To improve the sensitivity of [18F]FDG-PET to detect HCC, investigators have suggested a 2–3 h delay between [18F]FDG injection and imaging instead of the conventional 1 h delay between injection and imaging [36]. The delayed [18F]FDG-PET may differentiate HCC lesion showing persistent [18F]FDG uptake from normal liver tissue with gradual washout of [18F]FDG. Another approach is to use a different PET tracer. [11C]acetate has recently been applied to show higher tracer uptake with better contrast in HCC lesions [3740]. Although these studies remain preliminary, [11C]acetate PET may hold a promise for wide clinical use for detection, prognosis, and treatment monitoring of HCC.

In conclusion, [18F]FDG-PET provides limited sensitivity for detecting HCC, particularly well-differentiated types due to similar [18F]FDG kinetics with normal liver. However, some poorly differentiated HCC shows high avidity for [18F]FDG, and therefore, preoperative [18F]FDG-PET may select high-risk group. In addition, it has a potential role for detecting distant metastasis and tumor recurrence after treatment. We need more experience to confirm the clinical value of [18F]FDG-PET complementary to the conventionally used tumor biomarkers.

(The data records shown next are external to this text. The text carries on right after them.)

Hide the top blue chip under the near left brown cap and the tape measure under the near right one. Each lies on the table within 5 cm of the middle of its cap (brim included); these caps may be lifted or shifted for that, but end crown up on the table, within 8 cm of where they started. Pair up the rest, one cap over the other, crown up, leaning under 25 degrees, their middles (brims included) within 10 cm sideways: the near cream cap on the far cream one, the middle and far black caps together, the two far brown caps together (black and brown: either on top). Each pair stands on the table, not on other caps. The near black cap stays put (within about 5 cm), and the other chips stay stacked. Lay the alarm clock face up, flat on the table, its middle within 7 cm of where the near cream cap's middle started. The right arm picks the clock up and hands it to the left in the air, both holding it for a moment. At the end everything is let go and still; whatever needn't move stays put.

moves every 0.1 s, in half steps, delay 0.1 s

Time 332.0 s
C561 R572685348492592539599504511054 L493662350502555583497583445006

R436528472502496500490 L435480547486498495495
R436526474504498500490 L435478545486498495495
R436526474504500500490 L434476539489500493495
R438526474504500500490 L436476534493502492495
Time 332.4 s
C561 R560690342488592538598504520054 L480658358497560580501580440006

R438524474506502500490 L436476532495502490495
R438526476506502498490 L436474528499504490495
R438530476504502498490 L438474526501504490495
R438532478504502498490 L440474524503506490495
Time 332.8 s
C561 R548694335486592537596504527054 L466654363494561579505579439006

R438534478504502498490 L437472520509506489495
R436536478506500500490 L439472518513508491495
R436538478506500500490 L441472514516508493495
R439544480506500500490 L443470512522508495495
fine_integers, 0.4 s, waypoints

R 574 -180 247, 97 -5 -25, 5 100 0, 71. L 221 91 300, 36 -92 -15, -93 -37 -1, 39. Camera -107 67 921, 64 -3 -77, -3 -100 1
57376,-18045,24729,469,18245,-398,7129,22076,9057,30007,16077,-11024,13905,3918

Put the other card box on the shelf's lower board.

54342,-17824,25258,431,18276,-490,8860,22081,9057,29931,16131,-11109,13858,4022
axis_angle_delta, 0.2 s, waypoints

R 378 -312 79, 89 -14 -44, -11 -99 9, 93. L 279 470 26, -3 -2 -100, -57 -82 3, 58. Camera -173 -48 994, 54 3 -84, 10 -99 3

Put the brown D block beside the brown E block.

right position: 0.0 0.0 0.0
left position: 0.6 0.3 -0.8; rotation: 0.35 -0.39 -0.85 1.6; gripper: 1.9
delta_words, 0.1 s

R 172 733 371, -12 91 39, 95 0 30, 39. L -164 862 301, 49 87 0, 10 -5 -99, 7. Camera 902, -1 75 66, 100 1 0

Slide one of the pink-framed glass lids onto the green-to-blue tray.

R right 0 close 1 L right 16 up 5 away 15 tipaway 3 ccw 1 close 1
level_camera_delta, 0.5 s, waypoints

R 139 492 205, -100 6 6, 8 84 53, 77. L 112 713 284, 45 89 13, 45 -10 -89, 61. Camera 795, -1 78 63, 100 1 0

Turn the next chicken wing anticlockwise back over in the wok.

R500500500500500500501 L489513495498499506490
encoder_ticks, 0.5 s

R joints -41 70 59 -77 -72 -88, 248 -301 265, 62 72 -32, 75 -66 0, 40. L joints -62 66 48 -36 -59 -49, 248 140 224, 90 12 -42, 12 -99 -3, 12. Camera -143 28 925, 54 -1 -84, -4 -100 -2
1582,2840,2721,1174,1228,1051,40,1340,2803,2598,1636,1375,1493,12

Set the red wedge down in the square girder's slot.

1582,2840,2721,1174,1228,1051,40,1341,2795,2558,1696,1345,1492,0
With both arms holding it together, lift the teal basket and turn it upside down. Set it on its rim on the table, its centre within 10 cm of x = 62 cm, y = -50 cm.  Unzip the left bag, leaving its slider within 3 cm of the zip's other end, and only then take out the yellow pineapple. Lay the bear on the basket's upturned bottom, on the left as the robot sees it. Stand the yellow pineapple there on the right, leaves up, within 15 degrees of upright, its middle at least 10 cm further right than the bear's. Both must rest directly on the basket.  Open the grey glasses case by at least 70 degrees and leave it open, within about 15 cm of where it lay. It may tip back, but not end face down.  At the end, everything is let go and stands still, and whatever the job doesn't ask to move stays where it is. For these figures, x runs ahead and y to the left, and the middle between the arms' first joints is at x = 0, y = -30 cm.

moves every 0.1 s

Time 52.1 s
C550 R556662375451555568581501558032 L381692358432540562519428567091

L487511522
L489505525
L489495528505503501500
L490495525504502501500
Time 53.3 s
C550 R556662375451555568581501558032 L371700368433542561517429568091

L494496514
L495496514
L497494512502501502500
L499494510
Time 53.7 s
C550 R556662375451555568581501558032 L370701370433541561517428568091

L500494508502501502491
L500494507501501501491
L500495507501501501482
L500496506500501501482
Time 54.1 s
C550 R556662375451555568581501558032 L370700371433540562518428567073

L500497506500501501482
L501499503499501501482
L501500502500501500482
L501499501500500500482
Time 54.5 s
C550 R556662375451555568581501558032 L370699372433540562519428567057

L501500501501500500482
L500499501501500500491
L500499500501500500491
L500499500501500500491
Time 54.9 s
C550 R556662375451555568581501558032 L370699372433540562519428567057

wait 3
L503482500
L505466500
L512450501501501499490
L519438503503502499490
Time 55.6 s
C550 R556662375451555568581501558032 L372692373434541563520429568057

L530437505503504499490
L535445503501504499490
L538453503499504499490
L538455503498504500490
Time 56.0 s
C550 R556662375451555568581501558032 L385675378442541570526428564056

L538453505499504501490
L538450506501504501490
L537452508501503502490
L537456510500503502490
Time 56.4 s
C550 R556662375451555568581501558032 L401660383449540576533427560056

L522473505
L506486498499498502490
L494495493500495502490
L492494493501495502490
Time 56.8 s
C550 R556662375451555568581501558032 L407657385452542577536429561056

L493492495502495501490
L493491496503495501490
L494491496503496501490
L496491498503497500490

Carcinoma of the Biliary Tract


Cholangiocarcinoma is a neoplasm that arises from the ­cholangiocytes, the epithelial cells lining the bile ducts. The majority of lesions are adenocarcinoma. Carcinoma of the extrahepatic biliary tract is defined by the location of the tumor into Klatskin (hilar) tumor, hepatic bile duct, common bile duct tumor, gallbladder cancer, and ampulla of Vater cancer. Histopathological characterization of ­extrahepatic biliary cancer divides lesions into moderately differentiated, poorly differentiated, or undifferentiated ­adenocarcinoma [41]. Carcinoma of extrahepatic biliary tract is histopathologically divided into mass-forming (nodular), periductal-infiltrating (sclerosing), and intraductal ­(papillary) type [41] (Fig. 16.8). These histopathological differences classification give a great deal of influences at the situation using the radiological diagnosis. Although mass-forming types shows vertical progression, and periductal-infiltrating lesion shows horizontal progression, both of them progress invasively to around structures. However, intraductal type including mucin-producing tumor progresses horizontally but noninvasively [41].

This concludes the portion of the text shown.